Fausse attaque meurtrière à Ciney : policiers belges et gendarmes français main dans la main

Le scénario est créé de toute pièce pour tester la communication des informations entre police fédérale, gendarmerie française, cellules de crise des provinces de Namur et de Luxembourg.

Une fusillade éclate à Ciney et les auteurs, armés, ont pris la fuite à bord d'une Peugeot bleue immatriculée en France. Le but de l’exercice: échanger rapidement les informations avec plus d'une cinquantaine d'interventions et de témoignages inventés pour tenter de retrouver l'auteur des faits. 

Les autoroutes wallonnes renforcées en caméras de reconnaissance automatique de plaque

Le choix de Ciney n'a pas été fait par hasard.

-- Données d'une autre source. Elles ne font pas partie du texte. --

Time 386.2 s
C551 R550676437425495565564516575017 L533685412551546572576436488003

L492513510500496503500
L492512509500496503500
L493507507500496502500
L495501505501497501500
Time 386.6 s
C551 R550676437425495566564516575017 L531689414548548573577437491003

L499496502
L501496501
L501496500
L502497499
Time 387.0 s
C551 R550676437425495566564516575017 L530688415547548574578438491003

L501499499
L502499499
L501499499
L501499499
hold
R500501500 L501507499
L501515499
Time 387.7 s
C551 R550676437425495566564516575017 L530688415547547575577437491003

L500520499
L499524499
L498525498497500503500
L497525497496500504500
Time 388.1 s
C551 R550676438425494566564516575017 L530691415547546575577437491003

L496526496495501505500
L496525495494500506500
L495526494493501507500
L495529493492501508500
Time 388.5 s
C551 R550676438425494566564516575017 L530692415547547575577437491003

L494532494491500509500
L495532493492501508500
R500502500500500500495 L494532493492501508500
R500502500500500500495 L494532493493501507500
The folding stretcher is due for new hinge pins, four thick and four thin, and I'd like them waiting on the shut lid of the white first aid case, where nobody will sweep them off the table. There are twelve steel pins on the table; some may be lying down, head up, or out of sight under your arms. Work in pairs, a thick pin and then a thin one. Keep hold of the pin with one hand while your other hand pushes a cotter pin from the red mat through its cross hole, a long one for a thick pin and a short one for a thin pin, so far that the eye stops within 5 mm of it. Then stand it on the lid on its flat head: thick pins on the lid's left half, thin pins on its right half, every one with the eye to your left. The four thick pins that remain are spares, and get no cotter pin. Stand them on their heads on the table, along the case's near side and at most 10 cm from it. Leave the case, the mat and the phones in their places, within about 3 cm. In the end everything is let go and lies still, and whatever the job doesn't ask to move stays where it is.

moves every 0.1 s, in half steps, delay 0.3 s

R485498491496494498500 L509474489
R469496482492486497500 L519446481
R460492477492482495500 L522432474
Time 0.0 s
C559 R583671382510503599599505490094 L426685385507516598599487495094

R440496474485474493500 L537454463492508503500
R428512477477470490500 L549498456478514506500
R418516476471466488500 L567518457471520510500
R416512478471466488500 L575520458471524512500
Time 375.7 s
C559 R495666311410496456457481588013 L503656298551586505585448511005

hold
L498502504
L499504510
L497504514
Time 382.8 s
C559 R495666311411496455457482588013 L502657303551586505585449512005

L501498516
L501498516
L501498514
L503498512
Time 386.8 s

Au coeur de la ville, des caméras de reconnaissance automatique de plaque (ANPR) permettent de suivre l'auteur supposé de ce faux attentat. Mais cette technologie n'est pas encore présente partout.

Le commissaire divisionnaire, Michel Remacle explique : "Ces caméras ANPR sont une aide importante pour suivre à la trace des fugitifs que ce soit dans un cadre d'attentat terroriste ou lors d'un fait criminel transfrontalier. Des caméras de ce type, déjà présentes aux frontières, sont d'ailleurs en cours d'installation le long des autoroutes."

Un an après la convention de coopération transfrontalière

Organisé dans le cadre des accords de coopération policière et judiciaire transfrontalière dits "Tournai II" et de la convention de Metz du 9 janvier dernier, "cet exercice transfrontalier d'alerte vise à faire circuler l'information le plus rapidement possible lors d'un incident transfrontalier à caractère terroriste", explique le général Bruno Jackers de la Gendarmerie nationale française.  

Faire circuler l'information plus vite que le terroriste

Cet exercice transfrontalier d'alerte policière se déroulait à la fois sur les territoires des provinces de Namur et Luxembourg, ainsi que dans la Région française Grand Est. Il a mobilisé, du côté belge, les services de la police fédérale, les services d'information et de communication des arrondissements de Namur et d'Arlon, ainsi que les zones de police locales concernées. Il était par ailleurs coordonné par les gouverneurs des provinces de Namur et de Luxembourg, ainsi que le Préfet délégué à la zone de sécurité et de défense Est. Les résultats et améliorations à apporter aux procédures en cas d'attentat sont attendues pour le 14 février prochain.